PSPP-BUG: Logistic Regression bugs

From:

Renan Levine

Subject:

Date:

Wed, 14 Nov 2012 13:29:54 -0500

User-agent:

Mozilla/5.0 (Windows NT 6.1; WOW64; rv:16.0) Gecko/20121010 Thunderbird/16.0.1

Dear John:

I did not have access to SPSS, but one of my grad students did us a favour... As a result, I can confirm that missing cases on the dependent variable are dropped from the logistic regression analysis by SPSS.

She writes:
See attached. Originally, the DV had 32.8% system missing cases and .4% DK (which I declared missing). In the first test, these missing cases are dropped. In the second and third tests, I coded the 32.8% missing cases as 0 and 1 respectively, and still declared the .4% DK as missing. This does indeed produce different Ns and coefficients.
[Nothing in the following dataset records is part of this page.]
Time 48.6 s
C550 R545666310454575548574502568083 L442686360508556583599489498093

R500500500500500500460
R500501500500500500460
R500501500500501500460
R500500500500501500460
The question of how SPSS/others estimate a missing dependent variable value when there are no missing values among the independent variables is that the model will result in a predicted Y, which after rounding would predict 0 or 1. I think this link has a more extensive discussion if you are interested http://www.statisticalhorizons.com/wp-content/uploads/MissingDataByML.pdf
At this point, my concerns/interests are much more mundane. Having a simple logistic regression routine to use in the classroom is my primary ambition. Ideally, it would be nice if PSPP could replicate SPSS' classification table (a 2x2 table showing how well the model predicted actual responses and the percentage observations that were correctly predicted). See http://www.ats.ucla.edu/stat/spss/dae/logit.htm for a brief exposition and annotated discussion of the analysis.

Yours,
Renan

-------- Original Message --------

Subject:	Re: PSPP-BUG: Logistic Regression bugs
Date:	Wed, 14 Nov 2012 10:00:50 +0100
From:	John Darrington <address@hidden>
To:	Renan Levine <address@hidden>
CC:	John Darrington <address@hidden>, address@hidden

On Tue, Nov 13, 2012 at 08:28:31PM -0500, Renan Levine wrote:
     Dear Mr. Darrington,

Please call me John :) - except on formal occasions, when I enjoy Dr. Darrington.
     
     The problem with the error message only concerns dichotomous
     dependent variables, not predictor variables. Missing values on
     the predictor variables do not pose any problems. Cases with
     missing values on any independent variables are dropped just like
     when completing OLS regressions.

Yes.  Currently PSPP drops cases with missing values on any 
independent variable.
     
     I think unequivocally that what the routine needs to do is to
     ignore all missing values and just focus on the non-missing
     categories. For example, STATA's manual says:  logit fits a
     maximum-likelihood logit model.  depvar=0 indicates a negative
     outcome; depvar!=0 & depvar!=. (typically depvar=1) indicate a
     positive outcome.

So you are suggesting dropping case with missing dependent variables too?
That would seem reasonable.
     
     The way I understand that SPSS statement (if its not a typo) is
     that the SPSS routine will generate a predicted value for any
     observations with a missing value on the dependent variable,
     assuming that none of the  independent variables contain any
     missing values for that observation. This is one way that some
     use maximum likelihood techniques to impute missing values.
     
Yes, that is what it seems to be saying.  The question which arises is,
HOW does it generate the predicted value?  The only reasonable way I 
can think of would be to calculate it from the coefficients of the 
predictors --- but we don't know them a priori (the very purpose of
logistic regression is to find them).  Of course, it is possible to
run the procedure ignoring the cases with missing dependents, then 
impute the values from the calculated coefficients, and run the procdure
again, this time including the cases with imputed values.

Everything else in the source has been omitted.